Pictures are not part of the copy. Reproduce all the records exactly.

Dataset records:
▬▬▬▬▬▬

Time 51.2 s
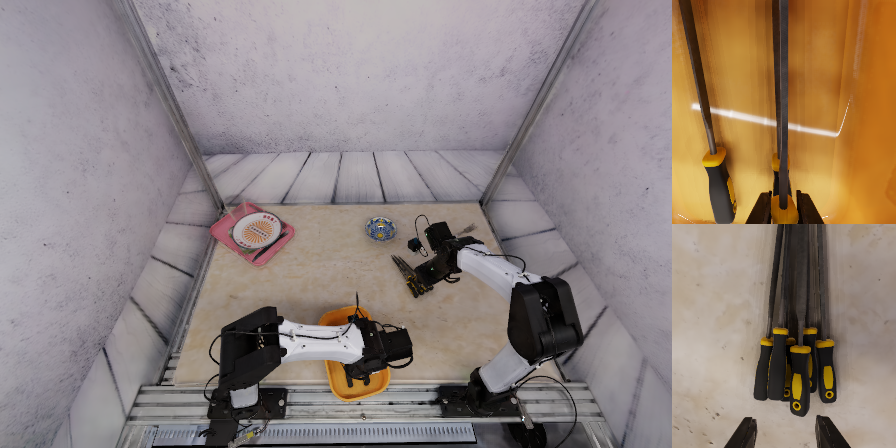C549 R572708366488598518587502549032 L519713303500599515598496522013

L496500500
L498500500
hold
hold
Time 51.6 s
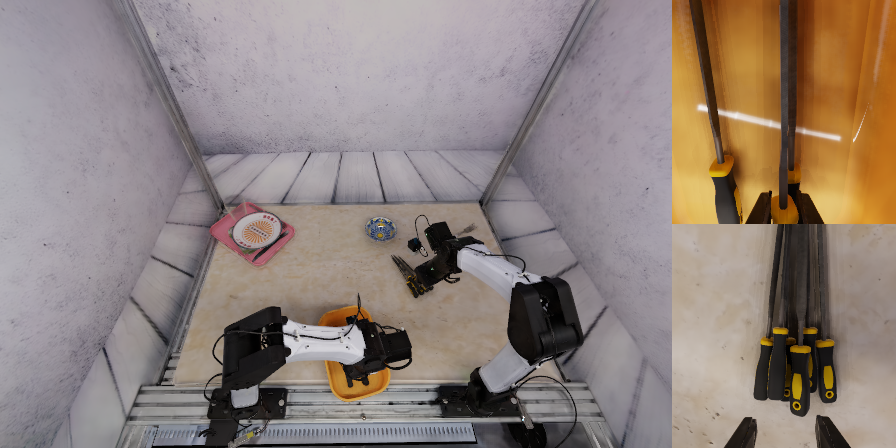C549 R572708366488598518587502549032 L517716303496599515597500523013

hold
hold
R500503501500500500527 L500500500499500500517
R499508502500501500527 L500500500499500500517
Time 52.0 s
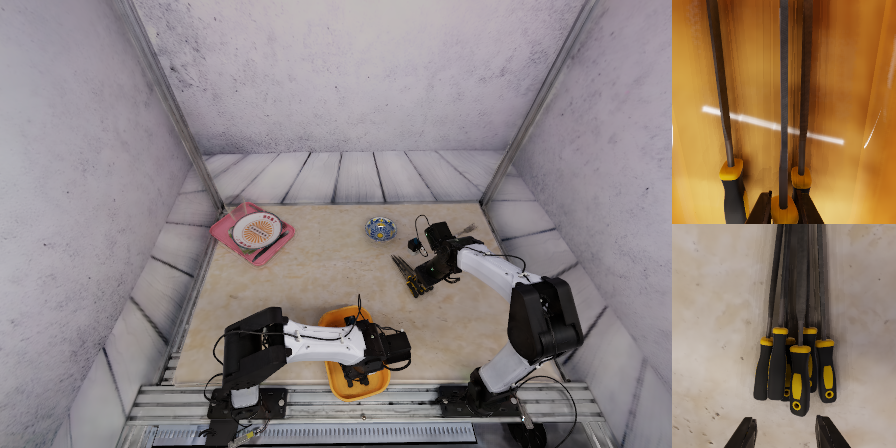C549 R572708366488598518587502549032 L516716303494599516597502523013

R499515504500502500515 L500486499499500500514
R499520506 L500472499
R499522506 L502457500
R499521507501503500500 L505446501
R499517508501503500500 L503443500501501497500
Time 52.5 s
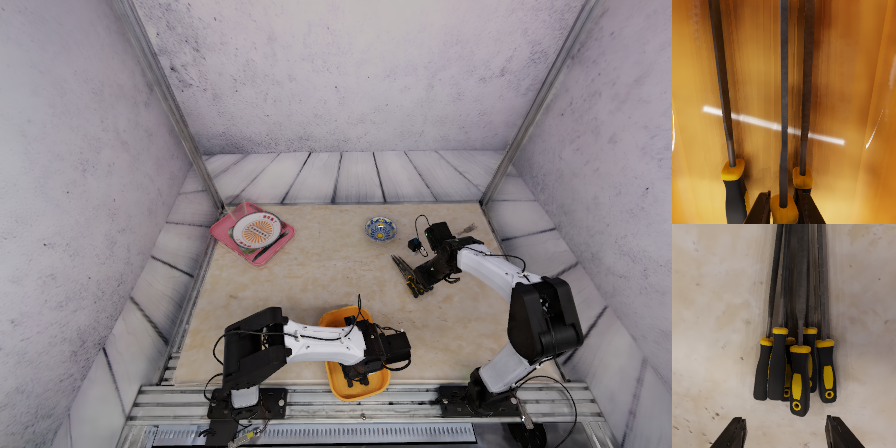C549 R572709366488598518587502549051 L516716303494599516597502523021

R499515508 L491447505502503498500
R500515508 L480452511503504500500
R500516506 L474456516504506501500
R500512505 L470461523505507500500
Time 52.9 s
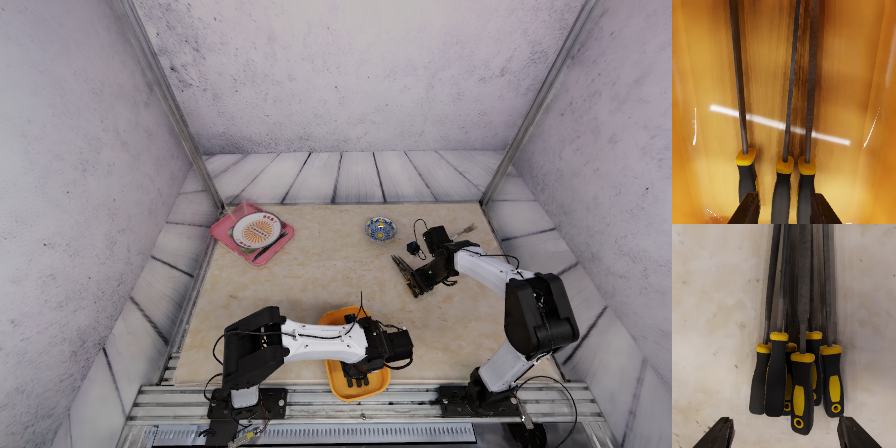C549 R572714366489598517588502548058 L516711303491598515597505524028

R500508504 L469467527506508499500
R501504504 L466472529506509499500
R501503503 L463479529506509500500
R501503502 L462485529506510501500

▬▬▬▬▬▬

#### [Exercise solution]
Time 51.2 s
C549 R572708366488598518587502549032 L519713303500599515598496522013

L496500500
L498500500
hold
hold
Time 51.6 s
C549 R572708366488598518587502549032 L517716303496599515597500523013

hold
hold
R500503501500500500527 L500500500499500500517
R499508502500501500527 L500500500499500500517
Time 52.0 s
C549 R572708366488598518587502549032 L516716303494599516597502523013

R499515504500502500515 L500486499499500500514
R499520506 L500472499
R499522506 L502457500
R499521507501503500500 L505446501
R499517508501503500500 L503443500501501497500
Time 52.5 s
C549 R572709366488598518587502549051 L516716303494599516597502523021

R499515508 L491447505502503498500
R500515508 L480452511503504500500
R500516506 L474456516504506501500
R500512505 L470461523505507500500
Time 52.9 s
C549 R572714366489598517588502548058 L516711303491598515597505524028

R500508504 L469467527506508499500
R501504504 L466472529506509499500
R501503503 L463479529506509500500
R501503502 L462485529506510501500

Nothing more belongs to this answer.